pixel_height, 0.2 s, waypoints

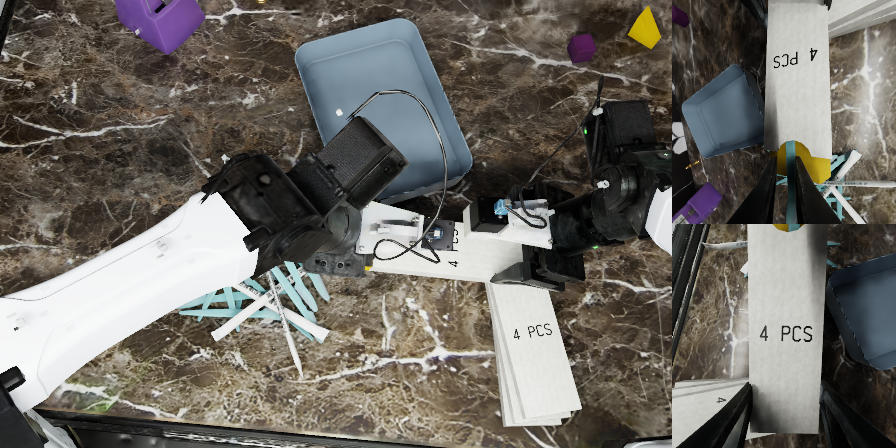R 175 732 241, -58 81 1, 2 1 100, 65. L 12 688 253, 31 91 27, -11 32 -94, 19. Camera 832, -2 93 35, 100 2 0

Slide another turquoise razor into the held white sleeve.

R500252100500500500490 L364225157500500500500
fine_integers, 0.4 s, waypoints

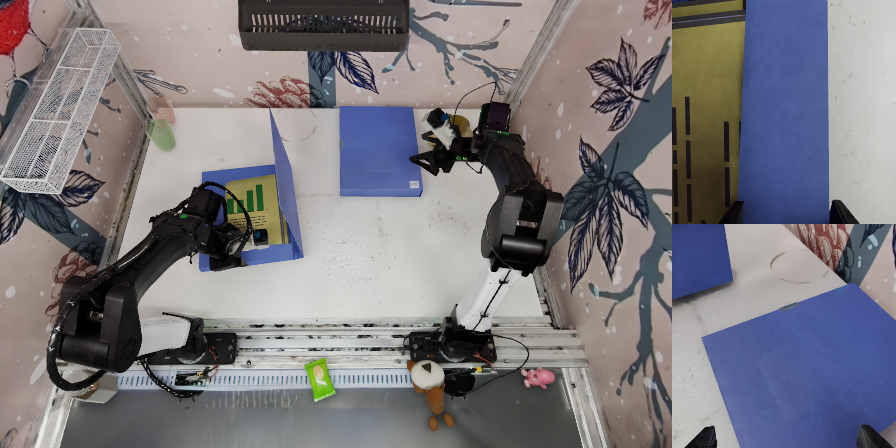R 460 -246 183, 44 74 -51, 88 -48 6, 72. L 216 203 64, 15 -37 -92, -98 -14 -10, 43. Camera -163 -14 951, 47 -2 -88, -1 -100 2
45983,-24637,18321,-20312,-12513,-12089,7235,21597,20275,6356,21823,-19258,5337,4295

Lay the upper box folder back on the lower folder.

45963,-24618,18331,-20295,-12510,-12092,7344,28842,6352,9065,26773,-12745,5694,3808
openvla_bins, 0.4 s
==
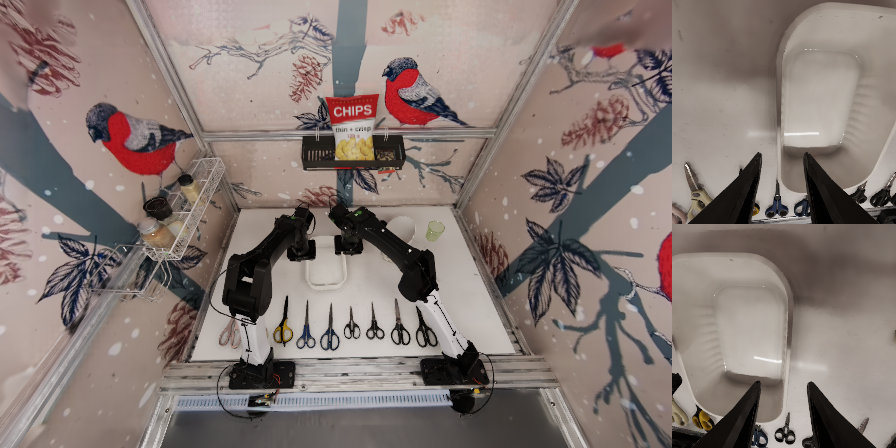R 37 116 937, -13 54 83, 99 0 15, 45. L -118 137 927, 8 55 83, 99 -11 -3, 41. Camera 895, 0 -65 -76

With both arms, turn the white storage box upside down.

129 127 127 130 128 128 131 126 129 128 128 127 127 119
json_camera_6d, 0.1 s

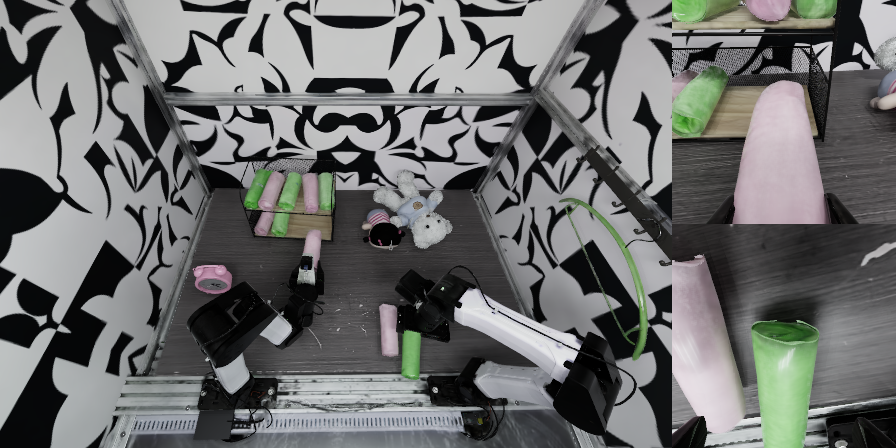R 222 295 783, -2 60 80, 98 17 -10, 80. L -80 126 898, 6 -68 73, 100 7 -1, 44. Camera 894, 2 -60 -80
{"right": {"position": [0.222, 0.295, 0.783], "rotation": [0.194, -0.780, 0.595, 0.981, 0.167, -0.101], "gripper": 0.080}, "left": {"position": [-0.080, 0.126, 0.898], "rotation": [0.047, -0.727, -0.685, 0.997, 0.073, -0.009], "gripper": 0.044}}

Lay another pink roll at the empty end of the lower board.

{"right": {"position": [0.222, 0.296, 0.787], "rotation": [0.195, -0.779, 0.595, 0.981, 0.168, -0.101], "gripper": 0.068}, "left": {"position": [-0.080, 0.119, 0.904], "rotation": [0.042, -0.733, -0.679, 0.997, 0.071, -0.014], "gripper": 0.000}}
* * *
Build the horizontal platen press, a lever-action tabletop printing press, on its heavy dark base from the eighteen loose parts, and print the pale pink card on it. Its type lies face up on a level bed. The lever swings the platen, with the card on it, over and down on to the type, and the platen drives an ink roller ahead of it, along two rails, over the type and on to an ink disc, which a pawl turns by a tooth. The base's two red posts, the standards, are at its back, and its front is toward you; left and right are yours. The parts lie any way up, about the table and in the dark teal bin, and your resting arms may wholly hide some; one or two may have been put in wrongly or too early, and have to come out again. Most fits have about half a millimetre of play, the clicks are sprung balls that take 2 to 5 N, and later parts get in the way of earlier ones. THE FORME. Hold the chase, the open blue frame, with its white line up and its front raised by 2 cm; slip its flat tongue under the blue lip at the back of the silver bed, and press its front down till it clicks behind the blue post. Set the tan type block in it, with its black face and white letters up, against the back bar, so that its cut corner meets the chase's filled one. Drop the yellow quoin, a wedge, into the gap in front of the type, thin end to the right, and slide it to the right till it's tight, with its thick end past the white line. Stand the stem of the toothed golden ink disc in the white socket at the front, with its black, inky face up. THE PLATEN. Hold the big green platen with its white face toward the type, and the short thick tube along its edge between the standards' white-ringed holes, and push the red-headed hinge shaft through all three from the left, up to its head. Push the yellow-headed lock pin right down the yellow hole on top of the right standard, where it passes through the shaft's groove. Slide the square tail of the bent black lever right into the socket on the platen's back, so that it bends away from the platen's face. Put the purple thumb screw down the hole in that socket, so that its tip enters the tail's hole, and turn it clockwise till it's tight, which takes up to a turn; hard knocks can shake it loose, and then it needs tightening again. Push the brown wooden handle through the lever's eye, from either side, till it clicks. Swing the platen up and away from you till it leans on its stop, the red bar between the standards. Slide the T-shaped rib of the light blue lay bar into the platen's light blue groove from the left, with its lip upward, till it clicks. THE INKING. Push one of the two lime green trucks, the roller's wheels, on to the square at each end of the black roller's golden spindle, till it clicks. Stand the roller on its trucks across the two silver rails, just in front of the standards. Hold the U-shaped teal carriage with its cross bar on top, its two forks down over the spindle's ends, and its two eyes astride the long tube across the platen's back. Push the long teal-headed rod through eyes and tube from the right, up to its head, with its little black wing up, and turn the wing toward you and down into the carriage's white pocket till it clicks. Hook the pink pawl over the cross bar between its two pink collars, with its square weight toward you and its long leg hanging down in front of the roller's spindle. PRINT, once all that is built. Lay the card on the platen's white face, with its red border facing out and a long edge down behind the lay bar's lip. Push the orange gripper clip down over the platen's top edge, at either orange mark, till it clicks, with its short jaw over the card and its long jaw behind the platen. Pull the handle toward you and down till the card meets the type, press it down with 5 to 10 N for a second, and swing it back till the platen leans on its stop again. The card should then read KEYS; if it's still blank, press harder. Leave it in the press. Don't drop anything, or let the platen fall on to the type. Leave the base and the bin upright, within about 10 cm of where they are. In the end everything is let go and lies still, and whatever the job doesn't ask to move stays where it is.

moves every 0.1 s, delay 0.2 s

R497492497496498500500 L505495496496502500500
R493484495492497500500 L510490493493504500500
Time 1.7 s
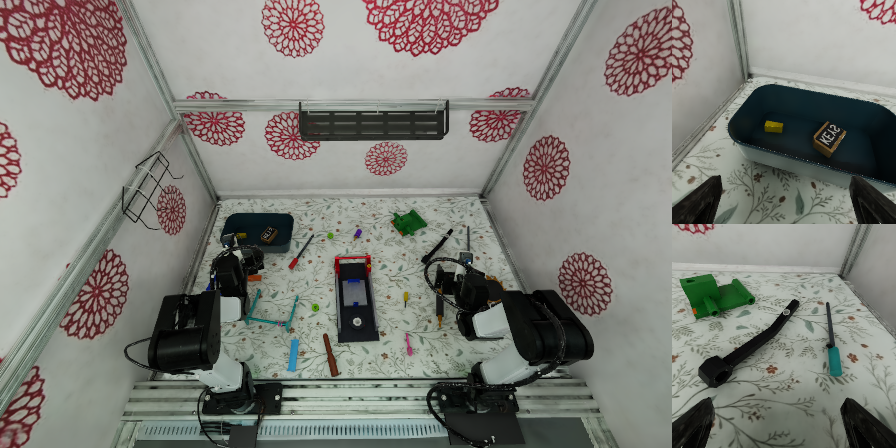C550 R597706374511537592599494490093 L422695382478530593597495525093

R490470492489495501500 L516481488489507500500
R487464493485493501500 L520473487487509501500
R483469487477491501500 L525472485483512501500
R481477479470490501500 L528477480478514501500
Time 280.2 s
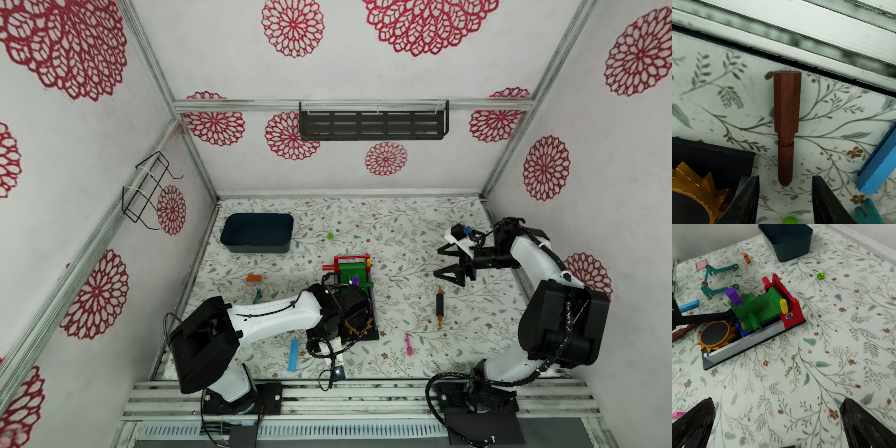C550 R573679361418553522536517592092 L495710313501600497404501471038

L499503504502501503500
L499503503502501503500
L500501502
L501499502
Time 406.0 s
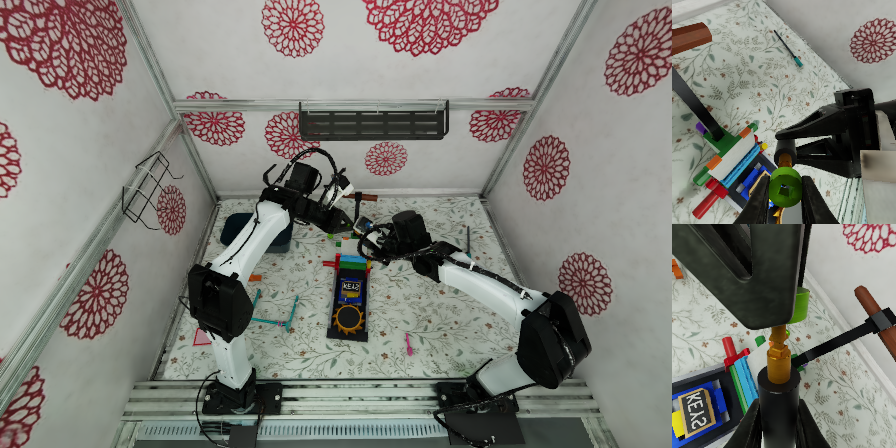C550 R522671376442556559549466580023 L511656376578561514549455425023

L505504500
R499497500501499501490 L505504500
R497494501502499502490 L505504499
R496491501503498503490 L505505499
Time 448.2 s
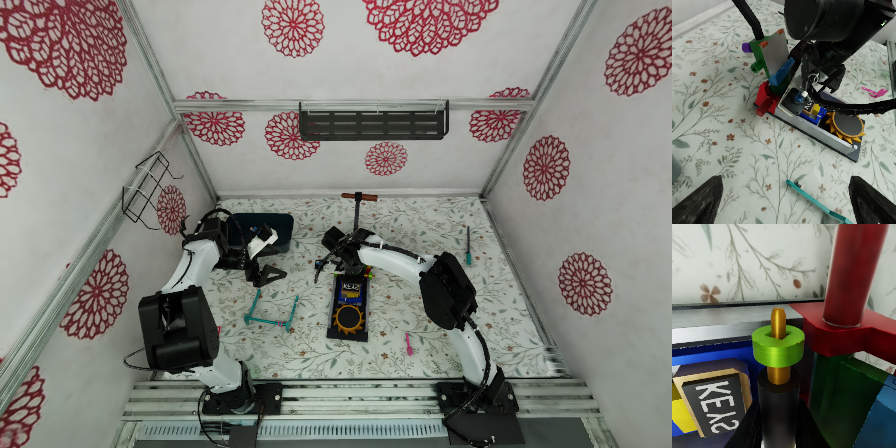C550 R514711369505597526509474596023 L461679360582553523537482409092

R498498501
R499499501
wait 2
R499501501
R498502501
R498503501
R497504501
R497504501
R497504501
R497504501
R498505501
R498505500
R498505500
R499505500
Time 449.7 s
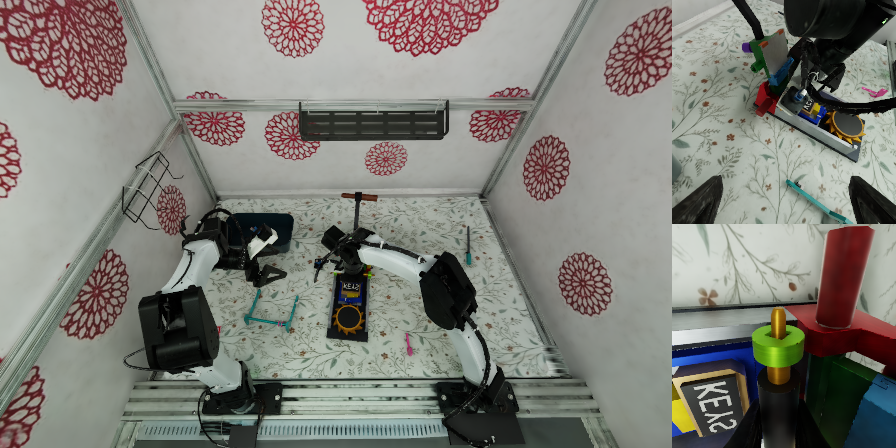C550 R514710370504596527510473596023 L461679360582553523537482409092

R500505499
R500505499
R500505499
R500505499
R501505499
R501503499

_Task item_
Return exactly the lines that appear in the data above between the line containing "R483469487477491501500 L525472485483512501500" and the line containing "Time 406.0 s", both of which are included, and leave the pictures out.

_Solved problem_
R483469487477491501500 L525472485483512501500
R481477479470490501500 L528477480478514501500
Time 280.2 s
C550 R573679361418553522536517592092 L495710313501600497404501471038

L499503504502501503500
L499503503502501503500
L500501502
L501499502
Time 406.0 s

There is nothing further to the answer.